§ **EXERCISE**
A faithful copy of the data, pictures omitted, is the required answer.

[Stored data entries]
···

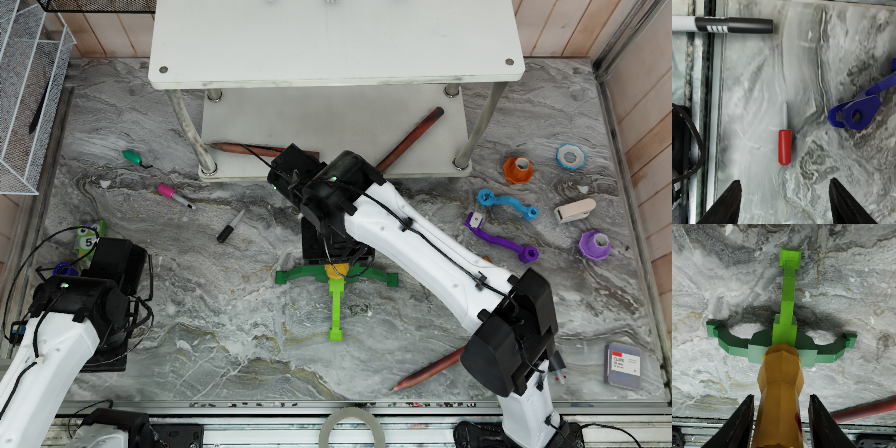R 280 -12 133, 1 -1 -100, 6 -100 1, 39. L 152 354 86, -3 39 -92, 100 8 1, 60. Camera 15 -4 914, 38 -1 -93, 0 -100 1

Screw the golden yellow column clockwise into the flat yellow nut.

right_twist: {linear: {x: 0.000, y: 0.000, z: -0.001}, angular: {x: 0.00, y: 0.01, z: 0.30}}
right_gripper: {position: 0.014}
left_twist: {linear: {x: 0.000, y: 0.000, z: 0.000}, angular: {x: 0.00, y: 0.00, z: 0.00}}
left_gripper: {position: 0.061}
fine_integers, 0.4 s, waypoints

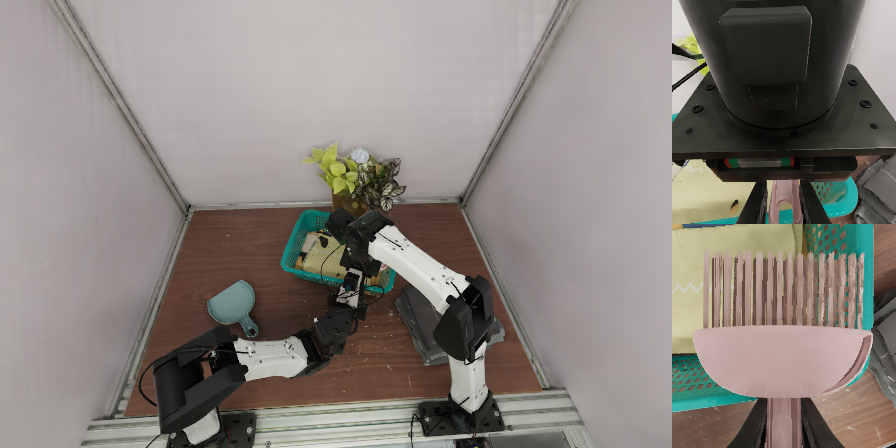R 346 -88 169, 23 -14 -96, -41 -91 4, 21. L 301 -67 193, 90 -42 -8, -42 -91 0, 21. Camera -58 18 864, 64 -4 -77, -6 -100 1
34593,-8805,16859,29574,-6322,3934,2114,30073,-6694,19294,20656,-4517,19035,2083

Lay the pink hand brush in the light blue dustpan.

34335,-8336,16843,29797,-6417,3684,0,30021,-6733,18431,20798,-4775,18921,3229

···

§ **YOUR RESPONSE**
R 280 -12 133, 1 -1 -100, 6 -100 1, 39. L 152 354 86, -3 39 -92, 100 8 1, 60. Camera 15 -4 914, 38 -1 -93, 0 -100 1

Screw the golden yellow column clockwise into the flat yellow nut.

right_twist: {linear: {x: 0.000, y: 0.000, z: -0.001}, angular: {x: 0.00, y: 0.01, z: 0.30}}
right_gripper: {position: 0.014}
left_twist: {linear: {x: 0.000, y: 0.000, z: 0.000}, angular: {x: 0.00, y: 0.00, z: 0.00}}
left_gripper: {position: 0.061}
fine_integers, 0.4 s, waypoints

R 346 -88 169, 23 -14 -96, -41 -91 4, 21. L 301 -67 193, 90 -42 -8, -42 -91 0, 21. Camera -58 18 864, 64 -4 -77, -6 -100 1
34593,-8805,16859,29574,-6322,3934,2114,30073,-6694,19294,20656,-4517,19035,2083

Lay the pink hand brush in the light blue dustpan.

34335,-8336,16843,29797,-6417,3684,0,30021,-6733,18431,20798,-4775,18921,3229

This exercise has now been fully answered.